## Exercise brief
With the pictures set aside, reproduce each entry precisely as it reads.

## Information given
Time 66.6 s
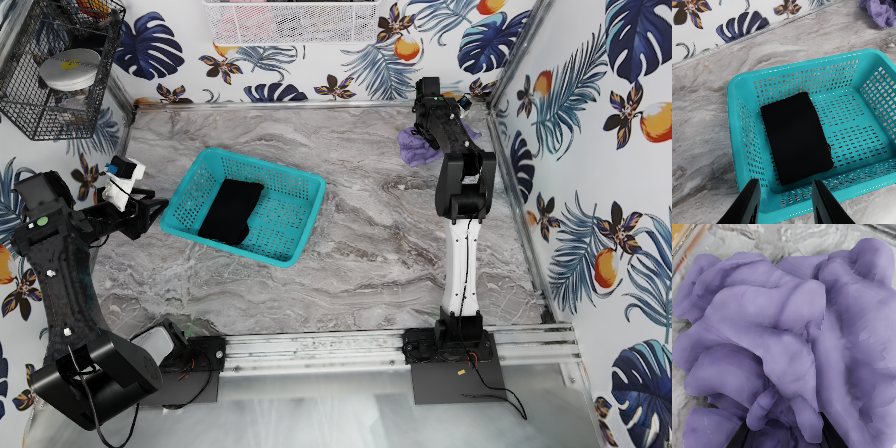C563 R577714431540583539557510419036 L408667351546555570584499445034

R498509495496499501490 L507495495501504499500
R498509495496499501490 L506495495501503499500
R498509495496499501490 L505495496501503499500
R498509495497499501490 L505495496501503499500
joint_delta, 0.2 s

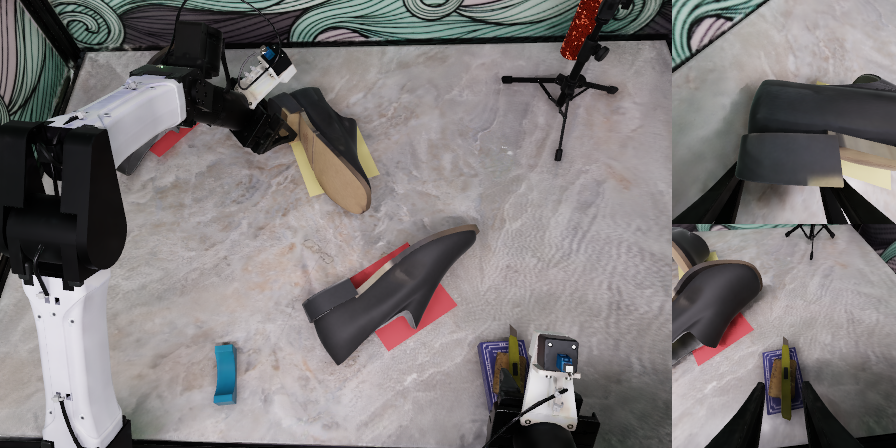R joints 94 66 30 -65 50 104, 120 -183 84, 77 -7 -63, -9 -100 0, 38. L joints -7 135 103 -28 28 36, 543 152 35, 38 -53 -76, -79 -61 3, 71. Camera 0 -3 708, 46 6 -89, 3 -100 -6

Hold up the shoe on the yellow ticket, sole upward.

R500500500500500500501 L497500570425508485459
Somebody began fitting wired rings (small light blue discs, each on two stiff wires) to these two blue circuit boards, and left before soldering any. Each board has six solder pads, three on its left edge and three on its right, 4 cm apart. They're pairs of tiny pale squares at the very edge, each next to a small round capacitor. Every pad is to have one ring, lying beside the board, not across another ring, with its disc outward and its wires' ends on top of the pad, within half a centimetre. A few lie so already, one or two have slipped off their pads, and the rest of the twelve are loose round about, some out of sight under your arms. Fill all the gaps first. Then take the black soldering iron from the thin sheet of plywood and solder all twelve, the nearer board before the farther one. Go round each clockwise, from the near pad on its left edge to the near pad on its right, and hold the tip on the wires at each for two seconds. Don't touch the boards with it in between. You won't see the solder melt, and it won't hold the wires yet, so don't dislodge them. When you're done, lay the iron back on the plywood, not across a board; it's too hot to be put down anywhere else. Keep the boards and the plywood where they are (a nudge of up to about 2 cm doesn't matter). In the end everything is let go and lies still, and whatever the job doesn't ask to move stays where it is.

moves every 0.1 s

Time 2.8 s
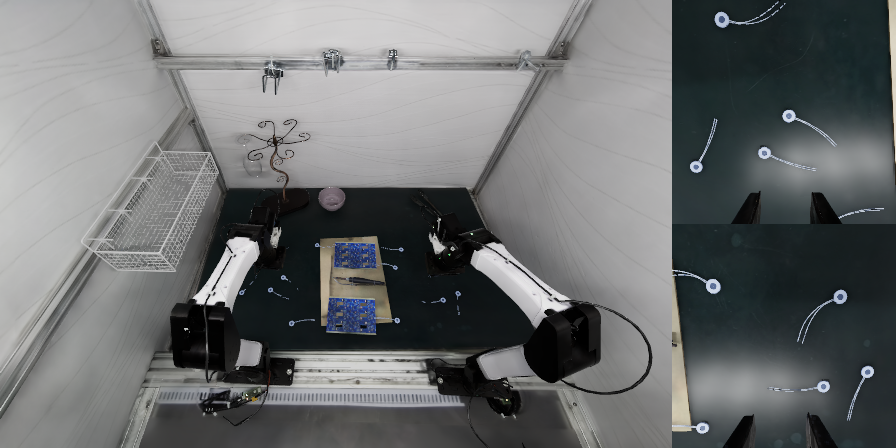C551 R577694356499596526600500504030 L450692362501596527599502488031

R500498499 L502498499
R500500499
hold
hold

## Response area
Time 66.6 s
C563 R577714431540583539557510419036 L408667351546555570584499445034

R498509495496499501490 L507495495501504499500
R498509495496499501490 L506495495501503499500
R498509495496499501490 L505495496501503499500
R498509495497499501490 L505495496501503499500
joint_delta, 0.2 s

R joints 94 66 30 -65 50 104, 120 -183 84, 77 -7 -63, -9 -100 0, 38. L joints -7 135 103 -28 28 36, 543 152 35, 38 -53 -76, -79 -61 3, 71. Camera 0 -3 708, 46 6 -89, 3 -100 -6

Hold up the shoe on the yellow ticket, sole upward.

R500500500500500500501 L497500570425508485459
Somebody began fitting wired rings (small light blue discs, each on two stiff wires) to these two blue circuit boards, and left before soldering any. Each board has six solder pads, three on its left edge and three on its right, 4 cm apart. They're pairs of tiny pale squares at the very edge, each next to a small round capacitor. Every pad is to have one ring, lying beside the board, not across another ring, with its disc outward and its wires' ends on top of the pad, within half a centimetre. A few lie so already, one or two have slipped off their pads, and the rest of the twelve are loose round about, some out of sight under your arms. Fill all the gaps first. Then take the black soldering iron from the thin sheet of plywood and solder all twelve, the nearer board before the farther one. Go round each clockwise, from the near pad on its left edge to the near pad on its right, and hold the tip on the wires at each for two seconds. Don't touch the boards with it in between. You won't see the solder melt, and it won't hold the wires yet, so don't dislodge them. When you're done, lay the iron back on the plywood, not across a board; it's too hot to be put down anywhere else. Keep the boards and the plywood where they are (a nudge of up to about 2 cm doesn't matter). In the end everything is let go and lies still, and whatever the job doesn't ask to move stays where it is.

moves every 0.1 s

Time 2.8 s
C551 R577694356499596526600500504030 L450692362501596527599502488031

R500498499 L502498499
R500500499
hold
hold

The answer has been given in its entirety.